The Harpoon
My name meant sickle, dog’s claw.
I tickled the fishies with my toggle paw. 
I was a stickling sticker with an iron jaw:
 
I wiggled under their blubber, their muscle,
and took the first bite; I gnawed as I nestled 
into their flesh; I didn’t spit out the gristle.
 
I was the tackle that needs no bait on me.
My mickle tooth sufficed. While the sea-
beasts reared and rolled, I rankled like a flea.
 
A whale’s no tricky catch, once moored. 
But without a quick arm, a strong cord, 
any spear is broken, sunk, or overboard. 

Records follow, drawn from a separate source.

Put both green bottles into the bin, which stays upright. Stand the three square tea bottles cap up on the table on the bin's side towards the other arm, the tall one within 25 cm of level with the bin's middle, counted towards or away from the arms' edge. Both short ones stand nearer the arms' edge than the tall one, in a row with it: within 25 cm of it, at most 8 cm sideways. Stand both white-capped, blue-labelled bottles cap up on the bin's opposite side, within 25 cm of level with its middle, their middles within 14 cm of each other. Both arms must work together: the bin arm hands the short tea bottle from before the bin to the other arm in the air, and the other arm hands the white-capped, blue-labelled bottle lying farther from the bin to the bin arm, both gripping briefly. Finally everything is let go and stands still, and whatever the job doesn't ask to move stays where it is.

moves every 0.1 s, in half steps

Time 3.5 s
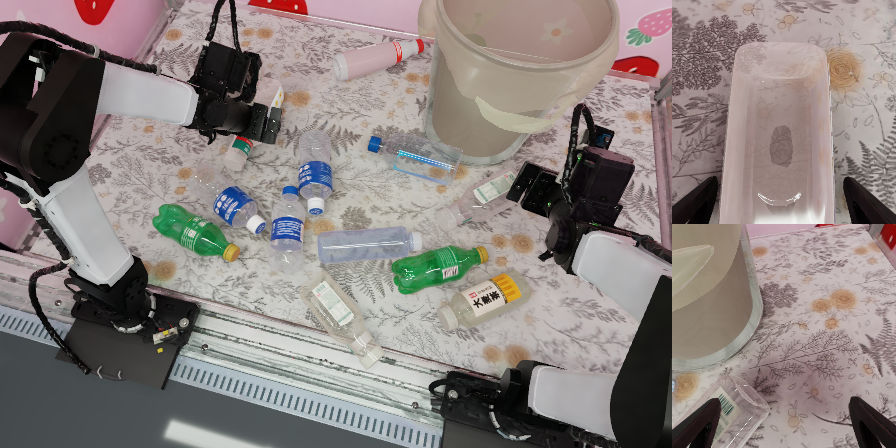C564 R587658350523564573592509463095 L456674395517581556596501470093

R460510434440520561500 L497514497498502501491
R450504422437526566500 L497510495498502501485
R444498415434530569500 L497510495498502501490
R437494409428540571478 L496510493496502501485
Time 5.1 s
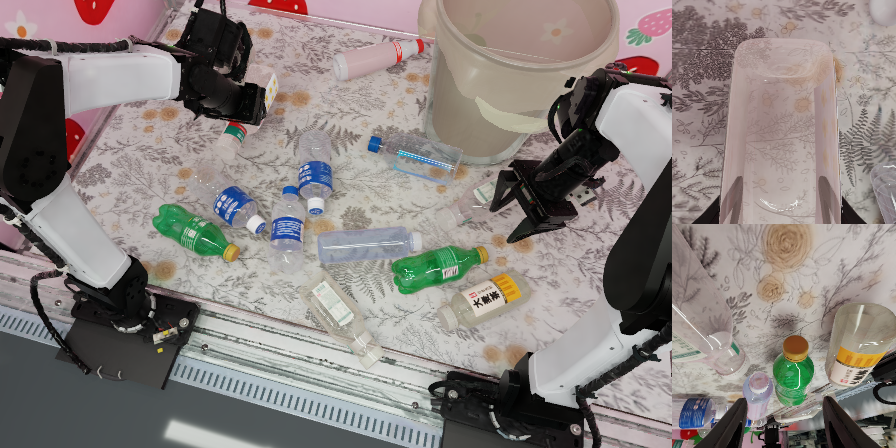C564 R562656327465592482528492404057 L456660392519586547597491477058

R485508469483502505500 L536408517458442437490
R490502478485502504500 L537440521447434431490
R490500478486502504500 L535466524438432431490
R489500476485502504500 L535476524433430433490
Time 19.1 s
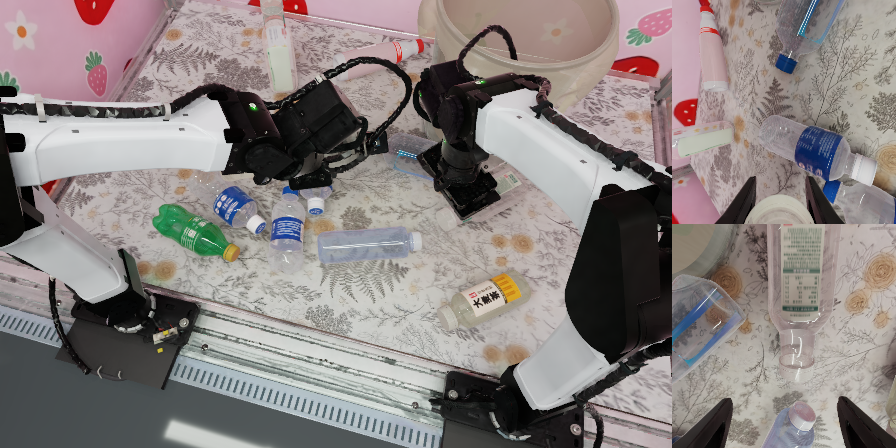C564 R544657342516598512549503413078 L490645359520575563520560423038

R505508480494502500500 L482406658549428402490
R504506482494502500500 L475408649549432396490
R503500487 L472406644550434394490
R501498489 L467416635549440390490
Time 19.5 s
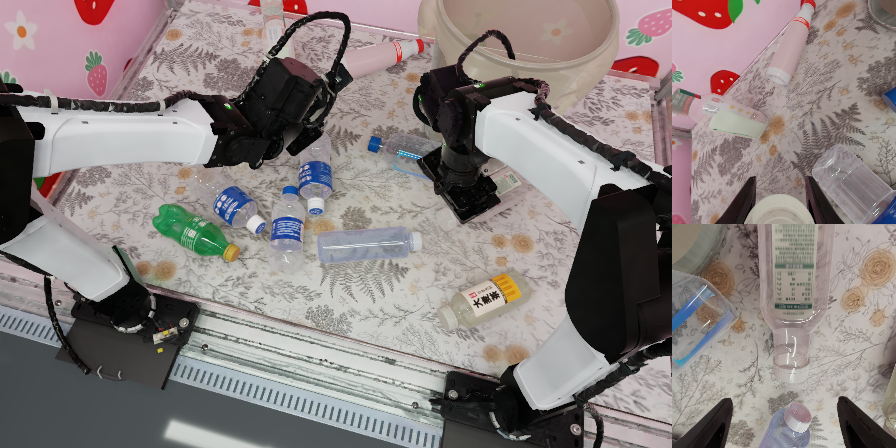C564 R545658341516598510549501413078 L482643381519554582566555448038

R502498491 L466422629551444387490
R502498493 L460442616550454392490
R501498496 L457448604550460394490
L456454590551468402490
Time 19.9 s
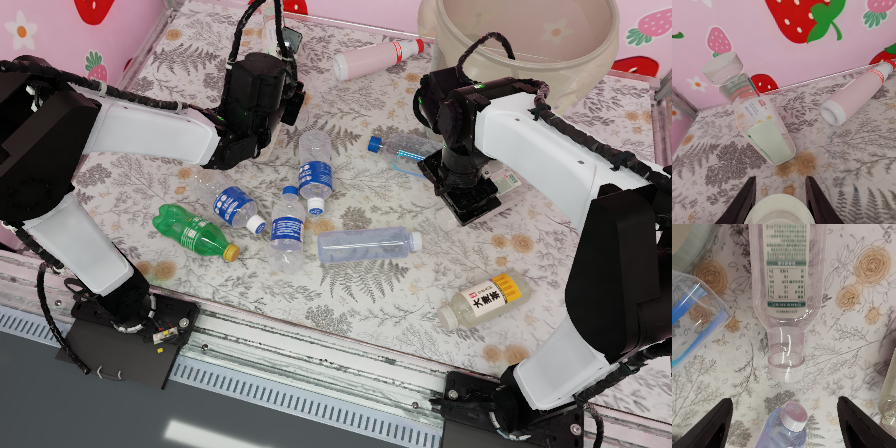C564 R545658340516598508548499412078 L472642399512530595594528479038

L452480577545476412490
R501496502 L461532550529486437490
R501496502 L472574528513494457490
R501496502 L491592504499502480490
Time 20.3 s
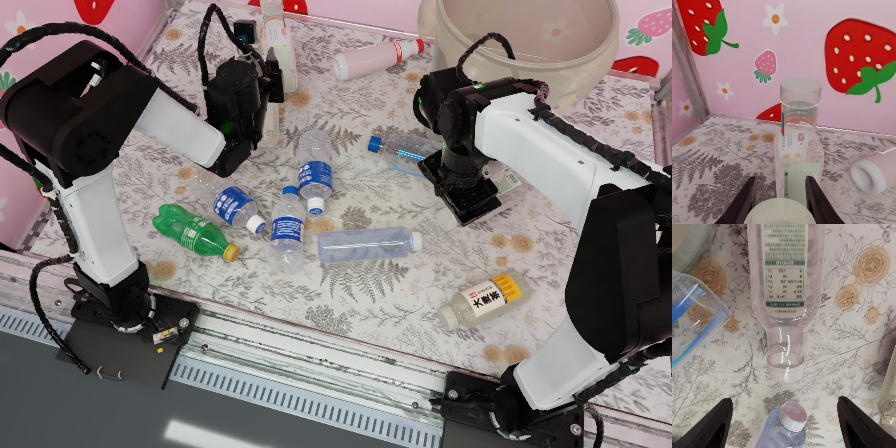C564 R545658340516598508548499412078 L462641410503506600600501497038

That’s when my adventure started, fast
in the fish: my last run, my last 
kill: then began the course of rust
 
that only fishhooks and ship wrack 
fathom, a life unrecked to me on deck,
a life of salt, wasting in the whale’s taut back.
 
But it is beautiful here, though I erode; 
I hear the chanteys of the whale-road; 
the whale suckles me with his blood.
 
I skim the waves like an extra fin.
I’m an iron fish, a serf of Triton,
a barbed harp learning a deeper tune:
 
that of slow dying. When we emerge for air,
I like to glimpse the gulls. But of that far
world I once knew—when I was a shiny spur, 
 
a wand with a star—I want no lubber’s tale.
They can keep the force of gunwales and the sail: 
true power lies in death, and in the whale.